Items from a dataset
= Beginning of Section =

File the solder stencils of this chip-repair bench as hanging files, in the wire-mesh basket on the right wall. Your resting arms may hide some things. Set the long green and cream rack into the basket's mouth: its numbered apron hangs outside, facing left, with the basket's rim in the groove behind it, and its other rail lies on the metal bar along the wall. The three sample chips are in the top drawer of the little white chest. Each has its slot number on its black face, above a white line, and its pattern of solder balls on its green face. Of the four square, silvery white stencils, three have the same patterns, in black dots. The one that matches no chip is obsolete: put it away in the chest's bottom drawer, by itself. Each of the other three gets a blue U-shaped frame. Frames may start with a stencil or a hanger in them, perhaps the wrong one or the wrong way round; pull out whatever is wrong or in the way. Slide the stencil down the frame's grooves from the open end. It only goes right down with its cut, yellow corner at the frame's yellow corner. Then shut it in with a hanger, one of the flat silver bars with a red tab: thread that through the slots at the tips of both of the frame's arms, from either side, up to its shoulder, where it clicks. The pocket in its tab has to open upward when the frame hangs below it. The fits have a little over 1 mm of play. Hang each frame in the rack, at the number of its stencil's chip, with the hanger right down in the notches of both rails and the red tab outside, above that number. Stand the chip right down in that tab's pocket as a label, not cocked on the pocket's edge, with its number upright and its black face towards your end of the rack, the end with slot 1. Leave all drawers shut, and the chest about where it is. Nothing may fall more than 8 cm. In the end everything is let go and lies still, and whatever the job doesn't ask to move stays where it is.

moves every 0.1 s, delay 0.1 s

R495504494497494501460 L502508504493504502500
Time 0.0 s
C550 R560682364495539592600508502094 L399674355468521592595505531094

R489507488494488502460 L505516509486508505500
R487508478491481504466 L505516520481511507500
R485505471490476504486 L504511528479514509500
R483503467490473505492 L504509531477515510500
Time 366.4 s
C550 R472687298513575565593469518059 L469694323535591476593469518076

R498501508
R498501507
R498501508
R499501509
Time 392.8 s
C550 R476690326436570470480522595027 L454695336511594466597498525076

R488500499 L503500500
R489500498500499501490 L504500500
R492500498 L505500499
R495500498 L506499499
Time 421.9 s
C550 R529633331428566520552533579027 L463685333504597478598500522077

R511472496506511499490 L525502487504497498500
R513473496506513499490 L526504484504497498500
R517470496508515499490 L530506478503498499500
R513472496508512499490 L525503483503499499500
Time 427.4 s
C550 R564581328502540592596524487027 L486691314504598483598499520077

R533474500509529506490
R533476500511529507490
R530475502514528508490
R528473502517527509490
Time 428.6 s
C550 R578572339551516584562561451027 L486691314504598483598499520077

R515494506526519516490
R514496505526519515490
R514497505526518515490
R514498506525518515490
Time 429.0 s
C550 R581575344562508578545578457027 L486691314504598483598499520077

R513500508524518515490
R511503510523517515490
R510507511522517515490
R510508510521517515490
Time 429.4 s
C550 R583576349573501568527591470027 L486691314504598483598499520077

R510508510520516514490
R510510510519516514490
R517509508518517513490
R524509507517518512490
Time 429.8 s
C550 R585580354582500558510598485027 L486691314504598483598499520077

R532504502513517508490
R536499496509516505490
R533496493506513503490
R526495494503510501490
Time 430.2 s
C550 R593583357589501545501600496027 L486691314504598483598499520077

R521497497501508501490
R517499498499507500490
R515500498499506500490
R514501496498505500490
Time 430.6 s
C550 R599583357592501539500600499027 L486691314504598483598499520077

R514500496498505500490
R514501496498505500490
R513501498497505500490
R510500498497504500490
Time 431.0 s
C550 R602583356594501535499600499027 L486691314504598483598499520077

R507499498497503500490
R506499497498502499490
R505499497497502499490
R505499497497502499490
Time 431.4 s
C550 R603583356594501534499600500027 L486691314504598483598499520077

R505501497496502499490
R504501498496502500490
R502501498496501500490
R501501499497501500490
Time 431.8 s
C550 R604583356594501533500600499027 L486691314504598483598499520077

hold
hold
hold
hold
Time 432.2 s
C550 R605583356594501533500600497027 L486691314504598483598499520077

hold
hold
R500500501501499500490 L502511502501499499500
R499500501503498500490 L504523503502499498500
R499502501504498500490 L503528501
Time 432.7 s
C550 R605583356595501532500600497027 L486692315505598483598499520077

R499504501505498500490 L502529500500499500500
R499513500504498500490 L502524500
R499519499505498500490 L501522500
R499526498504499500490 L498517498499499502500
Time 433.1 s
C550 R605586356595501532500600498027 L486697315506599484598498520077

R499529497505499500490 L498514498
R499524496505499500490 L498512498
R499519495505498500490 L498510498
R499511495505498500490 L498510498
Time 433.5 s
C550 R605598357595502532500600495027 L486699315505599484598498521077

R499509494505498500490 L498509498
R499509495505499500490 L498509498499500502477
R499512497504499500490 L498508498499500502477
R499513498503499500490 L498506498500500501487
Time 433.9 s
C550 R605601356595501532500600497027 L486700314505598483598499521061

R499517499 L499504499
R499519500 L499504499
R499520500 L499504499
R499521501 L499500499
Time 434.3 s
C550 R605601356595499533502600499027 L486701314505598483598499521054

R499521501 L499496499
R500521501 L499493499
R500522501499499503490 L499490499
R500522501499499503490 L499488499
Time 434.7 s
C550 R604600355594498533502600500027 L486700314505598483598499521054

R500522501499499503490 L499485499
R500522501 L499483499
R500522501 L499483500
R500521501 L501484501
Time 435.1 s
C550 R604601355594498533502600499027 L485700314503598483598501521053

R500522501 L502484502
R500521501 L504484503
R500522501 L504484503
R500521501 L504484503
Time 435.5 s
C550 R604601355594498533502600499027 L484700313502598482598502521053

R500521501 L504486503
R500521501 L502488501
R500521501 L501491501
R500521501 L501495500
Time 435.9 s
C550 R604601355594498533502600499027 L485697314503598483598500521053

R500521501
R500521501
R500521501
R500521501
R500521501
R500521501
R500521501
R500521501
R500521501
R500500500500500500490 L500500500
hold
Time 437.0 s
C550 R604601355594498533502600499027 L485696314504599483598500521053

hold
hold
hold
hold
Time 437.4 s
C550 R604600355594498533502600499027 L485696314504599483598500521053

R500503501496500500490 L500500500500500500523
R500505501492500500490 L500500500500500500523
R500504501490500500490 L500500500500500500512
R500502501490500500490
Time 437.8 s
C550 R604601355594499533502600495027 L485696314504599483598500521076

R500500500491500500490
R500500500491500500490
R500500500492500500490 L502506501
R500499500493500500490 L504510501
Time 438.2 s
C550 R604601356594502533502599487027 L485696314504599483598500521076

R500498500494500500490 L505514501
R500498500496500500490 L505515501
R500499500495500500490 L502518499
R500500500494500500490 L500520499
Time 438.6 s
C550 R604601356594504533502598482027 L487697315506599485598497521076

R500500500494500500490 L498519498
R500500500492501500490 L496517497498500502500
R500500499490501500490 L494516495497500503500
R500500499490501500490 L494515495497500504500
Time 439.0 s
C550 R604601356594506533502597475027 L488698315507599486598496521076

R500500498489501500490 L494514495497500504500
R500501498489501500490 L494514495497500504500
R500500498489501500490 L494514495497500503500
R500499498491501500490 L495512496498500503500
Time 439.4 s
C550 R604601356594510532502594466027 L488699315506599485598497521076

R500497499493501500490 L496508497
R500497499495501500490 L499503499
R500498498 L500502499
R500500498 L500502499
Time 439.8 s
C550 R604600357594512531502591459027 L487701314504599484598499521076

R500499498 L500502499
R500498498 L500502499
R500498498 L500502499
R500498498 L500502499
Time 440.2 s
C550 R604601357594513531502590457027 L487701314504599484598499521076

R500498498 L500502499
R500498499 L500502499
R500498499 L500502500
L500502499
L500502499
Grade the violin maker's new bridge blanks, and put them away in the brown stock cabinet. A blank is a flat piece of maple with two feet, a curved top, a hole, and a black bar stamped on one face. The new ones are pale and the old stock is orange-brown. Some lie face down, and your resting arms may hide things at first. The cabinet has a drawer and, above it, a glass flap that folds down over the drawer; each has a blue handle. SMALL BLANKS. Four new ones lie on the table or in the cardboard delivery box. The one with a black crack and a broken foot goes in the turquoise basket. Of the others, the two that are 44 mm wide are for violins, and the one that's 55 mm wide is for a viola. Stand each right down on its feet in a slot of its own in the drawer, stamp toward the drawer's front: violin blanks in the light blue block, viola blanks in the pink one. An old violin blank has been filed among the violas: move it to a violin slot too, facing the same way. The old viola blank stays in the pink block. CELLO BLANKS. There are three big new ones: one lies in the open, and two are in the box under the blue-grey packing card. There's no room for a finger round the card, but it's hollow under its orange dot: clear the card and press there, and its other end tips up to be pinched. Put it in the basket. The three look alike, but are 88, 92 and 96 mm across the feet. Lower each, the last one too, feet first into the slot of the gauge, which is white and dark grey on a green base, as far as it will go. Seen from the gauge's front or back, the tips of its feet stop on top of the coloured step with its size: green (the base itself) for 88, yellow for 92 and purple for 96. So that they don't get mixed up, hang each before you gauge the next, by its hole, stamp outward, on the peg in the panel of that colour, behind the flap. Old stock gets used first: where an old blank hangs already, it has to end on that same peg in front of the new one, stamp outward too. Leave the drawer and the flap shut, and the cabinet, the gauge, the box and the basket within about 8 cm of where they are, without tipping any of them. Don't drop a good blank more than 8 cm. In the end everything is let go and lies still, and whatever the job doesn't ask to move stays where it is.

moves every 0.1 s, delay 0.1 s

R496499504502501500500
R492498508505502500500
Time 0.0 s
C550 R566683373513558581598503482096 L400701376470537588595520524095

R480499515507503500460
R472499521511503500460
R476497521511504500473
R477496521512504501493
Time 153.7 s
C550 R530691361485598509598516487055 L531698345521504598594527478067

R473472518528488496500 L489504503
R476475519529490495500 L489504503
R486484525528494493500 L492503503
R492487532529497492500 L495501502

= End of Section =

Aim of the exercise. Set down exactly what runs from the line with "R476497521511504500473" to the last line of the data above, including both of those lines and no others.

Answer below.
R476497521511504500473
R477496521512504501493
Time 153.7 s
C550 R530691361485598509598516487055 L531698345521504598594527478067

R473472518528488496500 L489504503
R476475519529490495500 L489504503
R486484525528494493500 L492503503
R492487532529497492500 L495501502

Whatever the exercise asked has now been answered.